It is probably premature to conclude year 2014 for the liner shipping industry at this stage, but the year-to-date operating results would indicate that the industry is indeed in a better shape than it was the past two years.
We would attribute this to falling fuel prices, especially during the second half of the year, and congestion at some key hub ports that require additional tonnage to complete vessel schedules. Both have helped minimize costs and balance out tonnage supply, thus bringing the majority of liner operations back to black. This is in spite of the fact that the global economy is still struggling on its way to full recovery.
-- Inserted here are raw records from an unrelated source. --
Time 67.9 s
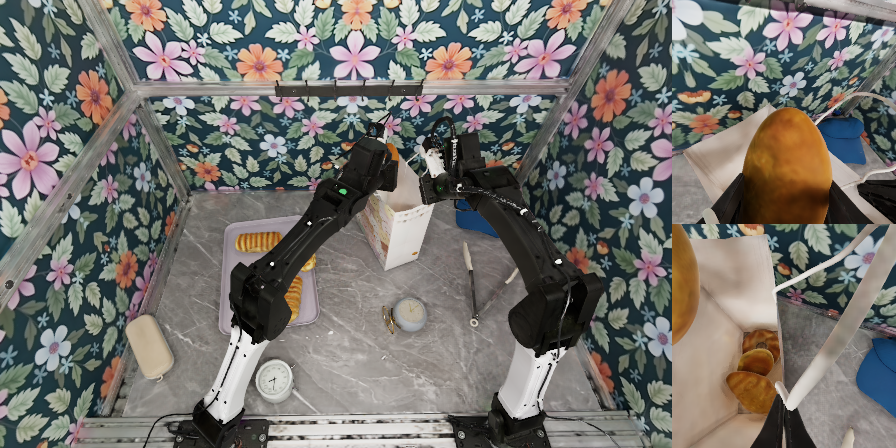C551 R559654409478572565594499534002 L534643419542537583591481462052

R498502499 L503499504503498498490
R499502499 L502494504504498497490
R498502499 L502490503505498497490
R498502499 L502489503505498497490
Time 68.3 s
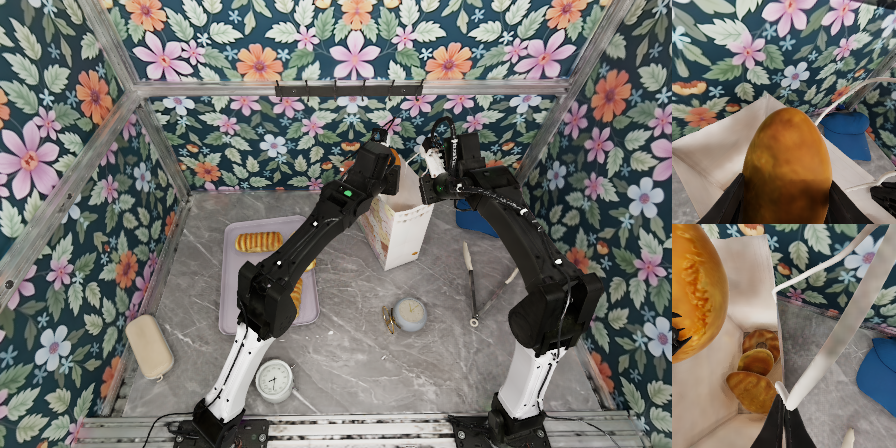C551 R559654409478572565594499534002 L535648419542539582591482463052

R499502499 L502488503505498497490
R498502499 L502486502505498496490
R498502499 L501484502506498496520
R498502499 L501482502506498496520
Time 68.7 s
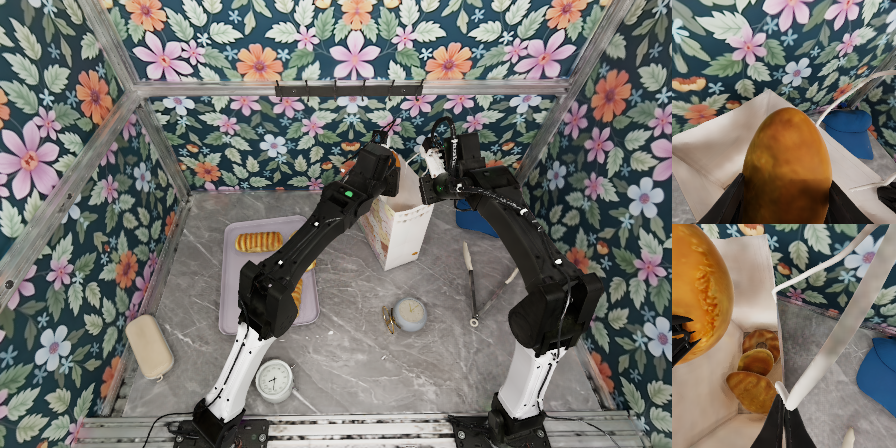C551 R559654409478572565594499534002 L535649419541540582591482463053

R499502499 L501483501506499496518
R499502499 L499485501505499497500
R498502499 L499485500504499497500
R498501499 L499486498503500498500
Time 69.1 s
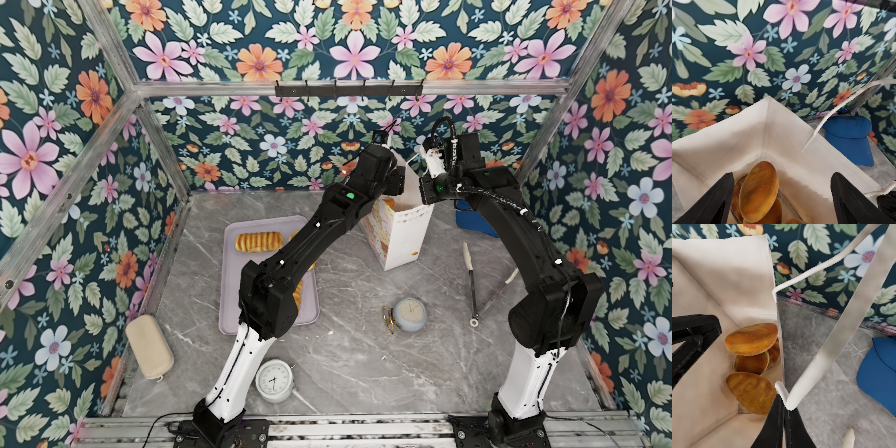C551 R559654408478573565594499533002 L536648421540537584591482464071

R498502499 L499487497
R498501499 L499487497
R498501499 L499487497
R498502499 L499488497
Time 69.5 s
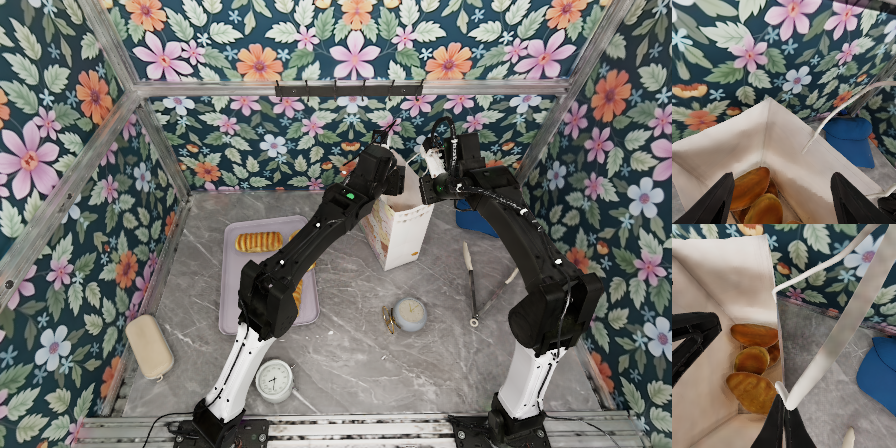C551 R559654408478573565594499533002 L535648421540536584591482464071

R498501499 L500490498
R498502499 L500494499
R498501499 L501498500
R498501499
With more new built mega-ships on the schedule for delivery in 2015, the problem of overtonnage will persist and maybe even deteriorate in some trade lanes, particularly the deep-sea. We need to closely observe how emerging new alliances rationalize capacity while terminal operators adapt their operations and systems to address further congestion brought about by increased ship sizes and more complex bay planning requirements from ship operators.
Given moderate global GDP growth rate prediction for the year, demand may not be in liner shipping’s favor. Cargo volume originating from traditional Far East main ports may no longer provide sufficient support to fill up mega-ships despite the formation of new alliances. As a result, container volumes originating from way ports may play an important role and, in turn, may mitigate the cost advantage of deploying mega-ships.